Two other areas that UCSD Extension is offering courses aimed at filling new economy jobs are data mining, or the analysis of large databases to extract certain types of information, and biostatistics, used in the analysis of clinical data. The latter program could be applied to jobs in the life sciences and pharmaceuticals industries, medical devices and life insurance fields.

SDSU also operates a College of Extended Studies that offers many courses and programs geared to helping people get the necessary skills to qualify for a host of newly created jobs, said Joe Shapiro, dean of the college.



"We have four different certificate programs alone that are centered on sustainability and green home building," Shapiro said.

Training for Building to Biotech

One program for green home performance contractor is aimed at workers involved in building or certifying homes as meeting certain alternative energy standards as specified by the Building Performance Institute Inc. BPI is the accepted national credentialing agency for the green home building industry, and prepares students for a written and field exam by BPI.

SDSU is also offering several programs through both its College of Sciences and College of Extended Studies geared to filling the new jobs in the biotechnology area. Among these are a range of graduate-level programs, including regulatory affairs compliance, computational science, and medical physics, Shapiro said.

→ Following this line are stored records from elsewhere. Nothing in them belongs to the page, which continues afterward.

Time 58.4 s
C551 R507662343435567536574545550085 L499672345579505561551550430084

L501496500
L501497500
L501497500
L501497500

In addition, a federal jobs grant to SDSU as the lead provider is funding a slew of new programs aimed at retraining people who have been unemployed or underemployed for an extended period, he said. Among these are programs for medical laboratory technician, clinical lab scientist, and a life sciences emersion program for the biotechnology industry that is set to begin in the spring.

Preparing both undergraduate and graduate students for a career in the local biotechnology industry is a focus at Cal State San Marcos, but with a clear recognition of how the industry here operates, said Al Kern, director of the school's biotechnology programs.

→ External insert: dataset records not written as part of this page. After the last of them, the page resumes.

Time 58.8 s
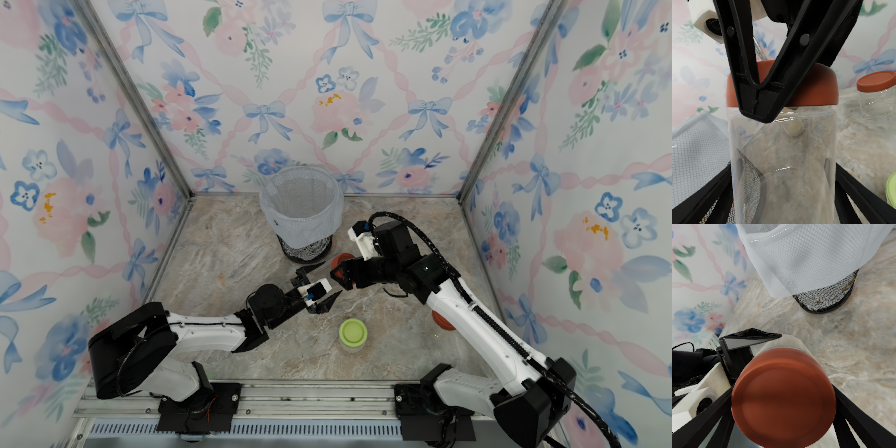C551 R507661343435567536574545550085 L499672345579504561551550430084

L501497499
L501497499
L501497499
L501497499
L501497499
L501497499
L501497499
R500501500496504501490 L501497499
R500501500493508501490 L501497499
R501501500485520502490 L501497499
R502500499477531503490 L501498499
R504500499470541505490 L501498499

"We're in a town with about 500 biotech and biopharmaceutical companies, but 90 percent of them have less than 50 employees so you may be working in a lab in the morning, but may have to help out at a business development meeting in the afternoon," Kern said.

Some six years ago, CSUSM started a certificate program in biotechnology that is geared to folks who have some science background or prerequisites, but need more hands-on, lab-intensive education, he said.

Offering Another Degree

Last fall, the school launched a master's degree in biotechnology aimed at people "who want to work in the life sciences industry, but don't want to spend six years to get a Ph.D.," Kern said.

"Our program is a blend of science, M.B.A. business courses, and real-world exposure through an internship," he said.

Most of the students are already working full time and are enrolled to improve their current job status or move into a new one, Kern said.

"About 65 percent are holding down full-time jobs, and they recognize that they need an advanced degree to move up, or additional exposure to move sideways," he said.

Source Citation
Allen, Mike. "Emerging jobs elevate higher education's selection of courses: colleges endeavor to fill demand for more complex skills." San Diego Business Journal 31.34 (2010): 15+. General OneFile. Web. 29 Sept. 2010.